Юзин по тем же соображениям взял ватник.
— Сапоги оставлю свои — разношенные, привык, — бросил он. — А тебе, Андрей, эти скороходы не подойдут?
Леонтий Петрович подал тяжелые ботинки на гвоздястой подошве. На шерстяном носке ботинки сидели как влитые.
С полчаса они старательно вытряхивали из отобранных вещей клочки бумажек, спички, свалявшийся мусор. Смотрели нет ли прорех, где можно обнаружить что-нибудь неожиданное. Гибкими пальцами Юзин прощупал швы ватника.
— Что-то есть, — удивился он.
Взял нож, подпорол подкладку. На ладонь выкатилась медалька со свастикой.
— Откуда ватник?
— Все случайное. Собирал наш завхоз Саввич.
— Лады. Пусть возвращается на место небольшим довеском к легенде.
— Нательное белье берите только застиранное. Мелочи — по выбору, но зажигалки, ножи, ложки — в обязательном порядке. Деньги. Они должны быть у контрабандистов — получите в разной валюте — советской, злотых, оккупационных марках. Из оружия рекомендую парабеллумы, — советовал Грошев. — Курево, Леонтий Петрович, бери любое. Пути добывания курева неисповедимы...
Еще с полчаса пристреливали пистолеты в подвальном коридоре. Оглушительно лопались выстрелы, металось по закоулкам эхо, пули расплющивались о бетон и с пронзительным визгом рикошетировали.
Затем Грошев объявил личное время, и Андрей тут же попал в плен к Митрохину.
— Заходи-заходи, — распахнул Миша дверь своего кабинета. — Живой человек за целый вечер, слава богу. Знаешь, ехал сюда, думал — наимельчайшую малость буду записывать, составлять конспект эпохи для потомства. Куда там. У меня здесь одни рапорты, постановления, заключения, протоколы. Дневник сгинул за грудой дел, а угрызения совести перед потомками остались. Потерян верный шанс войти в историю. Ведь контрразведчиков-мемуаристов раз-два и обчелся. Приходится развивать устный чекистский юмор.
— Смотри, рассердится однажды Бугаков, руки не подаст.
— У нас негласная договоренность: на шутки не обижаться. Он знает, я люблю его таким, какой он есть. Не думай, Петя гордится немалым резонансом моих песнопений.
Андрей рассмеялся.
— Послушай, Миша, а как я, в порядке? У меня никаких казусов?
— Присматриваюсь пока. Да не сомневайся, Андрей, найдем закавыку.
— Не успеешь. Придется отложить до лучших времен, когда не нужно будет сидеть взаперти.
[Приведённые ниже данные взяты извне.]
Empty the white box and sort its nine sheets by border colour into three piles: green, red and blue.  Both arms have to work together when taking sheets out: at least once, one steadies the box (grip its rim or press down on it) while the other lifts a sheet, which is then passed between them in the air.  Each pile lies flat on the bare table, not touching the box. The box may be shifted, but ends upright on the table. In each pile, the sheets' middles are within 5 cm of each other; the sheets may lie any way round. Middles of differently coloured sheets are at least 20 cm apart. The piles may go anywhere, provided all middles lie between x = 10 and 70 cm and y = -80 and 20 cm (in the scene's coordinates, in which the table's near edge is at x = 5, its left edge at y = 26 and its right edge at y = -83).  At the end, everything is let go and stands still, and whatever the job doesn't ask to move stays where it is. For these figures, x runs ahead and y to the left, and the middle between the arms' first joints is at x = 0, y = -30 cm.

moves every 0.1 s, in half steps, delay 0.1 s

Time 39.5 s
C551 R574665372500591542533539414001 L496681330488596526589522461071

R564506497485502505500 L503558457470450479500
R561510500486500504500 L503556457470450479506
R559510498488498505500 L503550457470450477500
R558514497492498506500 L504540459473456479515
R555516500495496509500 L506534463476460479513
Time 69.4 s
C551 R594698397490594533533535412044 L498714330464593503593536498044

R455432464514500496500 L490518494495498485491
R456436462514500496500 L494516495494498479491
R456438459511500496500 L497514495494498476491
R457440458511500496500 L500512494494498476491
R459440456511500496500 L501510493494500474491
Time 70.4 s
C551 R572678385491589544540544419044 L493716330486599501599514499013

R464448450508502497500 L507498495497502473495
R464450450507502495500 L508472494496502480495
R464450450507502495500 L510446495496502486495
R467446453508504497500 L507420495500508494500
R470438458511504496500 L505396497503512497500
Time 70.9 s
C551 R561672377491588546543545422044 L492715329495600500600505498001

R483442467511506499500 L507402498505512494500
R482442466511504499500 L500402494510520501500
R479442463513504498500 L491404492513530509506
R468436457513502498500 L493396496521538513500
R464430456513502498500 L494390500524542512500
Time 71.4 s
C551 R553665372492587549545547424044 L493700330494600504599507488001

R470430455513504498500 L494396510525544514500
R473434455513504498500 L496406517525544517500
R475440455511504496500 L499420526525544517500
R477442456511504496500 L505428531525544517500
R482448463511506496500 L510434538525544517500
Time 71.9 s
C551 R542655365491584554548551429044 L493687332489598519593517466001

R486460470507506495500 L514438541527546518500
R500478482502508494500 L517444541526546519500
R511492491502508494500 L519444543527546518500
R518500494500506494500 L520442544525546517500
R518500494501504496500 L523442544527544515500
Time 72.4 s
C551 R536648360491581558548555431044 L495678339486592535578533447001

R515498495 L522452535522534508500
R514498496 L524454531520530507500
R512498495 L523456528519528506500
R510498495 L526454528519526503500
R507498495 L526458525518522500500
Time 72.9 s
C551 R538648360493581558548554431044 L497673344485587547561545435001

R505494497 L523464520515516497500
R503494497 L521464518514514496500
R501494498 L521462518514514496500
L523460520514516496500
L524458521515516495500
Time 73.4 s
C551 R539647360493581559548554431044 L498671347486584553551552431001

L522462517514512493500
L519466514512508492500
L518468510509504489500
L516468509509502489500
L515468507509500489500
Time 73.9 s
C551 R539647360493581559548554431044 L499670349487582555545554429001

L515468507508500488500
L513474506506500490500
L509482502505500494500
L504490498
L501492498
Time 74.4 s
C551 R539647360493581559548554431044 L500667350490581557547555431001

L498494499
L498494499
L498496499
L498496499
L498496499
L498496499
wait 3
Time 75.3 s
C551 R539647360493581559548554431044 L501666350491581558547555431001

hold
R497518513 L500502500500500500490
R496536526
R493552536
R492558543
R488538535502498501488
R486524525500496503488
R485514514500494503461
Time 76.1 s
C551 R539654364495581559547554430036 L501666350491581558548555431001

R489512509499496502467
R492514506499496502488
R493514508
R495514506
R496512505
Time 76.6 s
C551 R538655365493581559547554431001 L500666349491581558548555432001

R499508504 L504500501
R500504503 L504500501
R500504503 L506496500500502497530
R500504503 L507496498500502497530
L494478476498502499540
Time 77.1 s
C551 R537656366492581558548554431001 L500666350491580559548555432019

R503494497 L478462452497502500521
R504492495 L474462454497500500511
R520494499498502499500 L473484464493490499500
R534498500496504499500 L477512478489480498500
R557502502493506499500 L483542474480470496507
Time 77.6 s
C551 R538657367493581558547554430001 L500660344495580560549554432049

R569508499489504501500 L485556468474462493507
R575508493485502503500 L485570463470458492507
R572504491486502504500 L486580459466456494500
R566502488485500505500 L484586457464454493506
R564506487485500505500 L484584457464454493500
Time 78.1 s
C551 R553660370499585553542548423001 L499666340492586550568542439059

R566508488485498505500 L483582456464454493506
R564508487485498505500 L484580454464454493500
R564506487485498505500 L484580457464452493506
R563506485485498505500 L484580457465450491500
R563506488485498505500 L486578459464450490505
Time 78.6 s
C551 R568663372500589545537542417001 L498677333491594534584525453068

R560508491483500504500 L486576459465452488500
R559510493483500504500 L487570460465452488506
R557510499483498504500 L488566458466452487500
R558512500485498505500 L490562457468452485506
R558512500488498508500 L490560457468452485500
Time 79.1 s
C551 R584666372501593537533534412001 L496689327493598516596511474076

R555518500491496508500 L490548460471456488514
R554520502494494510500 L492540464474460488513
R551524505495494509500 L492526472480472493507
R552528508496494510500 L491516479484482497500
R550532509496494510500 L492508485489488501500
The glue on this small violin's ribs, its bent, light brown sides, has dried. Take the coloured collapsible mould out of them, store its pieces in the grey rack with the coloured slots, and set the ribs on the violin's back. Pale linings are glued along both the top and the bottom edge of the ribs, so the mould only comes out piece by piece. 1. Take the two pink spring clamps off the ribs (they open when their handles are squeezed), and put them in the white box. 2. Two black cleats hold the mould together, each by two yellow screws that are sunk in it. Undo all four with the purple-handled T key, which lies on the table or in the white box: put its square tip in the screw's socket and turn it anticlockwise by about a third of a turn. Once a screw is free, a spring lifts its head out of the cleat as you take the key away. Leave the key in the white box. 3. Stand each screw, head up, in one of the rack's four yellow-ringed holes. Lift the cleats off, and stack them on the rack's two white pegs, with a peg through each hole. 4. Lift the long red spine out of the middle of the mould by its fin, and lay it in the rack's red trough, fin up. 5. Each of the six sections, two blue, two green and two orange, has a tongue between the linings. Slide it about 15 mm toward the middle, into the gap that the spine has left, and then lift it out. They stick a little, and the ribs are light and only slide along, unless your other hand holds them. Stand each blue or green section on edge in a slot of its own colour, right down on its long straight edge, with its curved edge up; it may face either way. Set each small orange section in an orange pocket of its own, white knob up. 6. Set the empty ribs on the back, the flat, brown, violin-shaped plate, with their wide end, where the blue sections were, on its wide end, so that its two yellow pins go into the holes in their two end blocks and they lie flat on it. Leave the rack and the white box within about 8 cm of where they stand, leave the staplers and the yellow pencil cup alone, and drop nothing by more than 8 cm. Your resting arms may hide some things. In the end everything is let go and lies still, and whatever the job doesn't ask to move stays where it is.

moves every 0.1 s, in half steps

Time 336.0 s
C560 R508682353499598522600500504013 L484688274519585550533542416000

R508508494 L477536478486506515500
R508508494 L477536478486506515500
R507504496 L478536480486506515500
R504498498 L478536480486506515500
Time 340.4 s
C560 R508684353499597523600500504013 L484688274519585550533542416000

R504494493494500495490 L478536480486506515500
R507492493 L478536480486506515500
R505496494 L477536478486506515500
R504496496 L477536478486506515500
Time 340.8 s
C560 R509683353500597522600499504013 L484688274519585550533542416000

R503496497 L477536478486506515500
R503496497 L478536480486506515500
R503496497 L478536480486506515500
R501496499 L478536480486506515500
— Они обязательно наступят, эти времена, еще погуляем. Городок обживается, вернешься — во сто крат лучше будет. Хотя и сейчас не жалуемся: все чаще вместо выбитых окон сверкают витрины, белеют занавесочки, а за ними улыбки полячек. В ресторанах млеет танго. Улучшается быт. Ты обратил внимание на свою кровать? Блеск! Такие у всего личного состава группы. Наш завхоз раздобыл кровати, предназначавшиеся для личной охраны фюрера. Правда, где-то они намокли, проржавели и скрипят, как колодезный ворот. Я так и сказал нашему завхозу: «Ты, Саввич, не кровати заприходовал, а гитлеровские стоны...».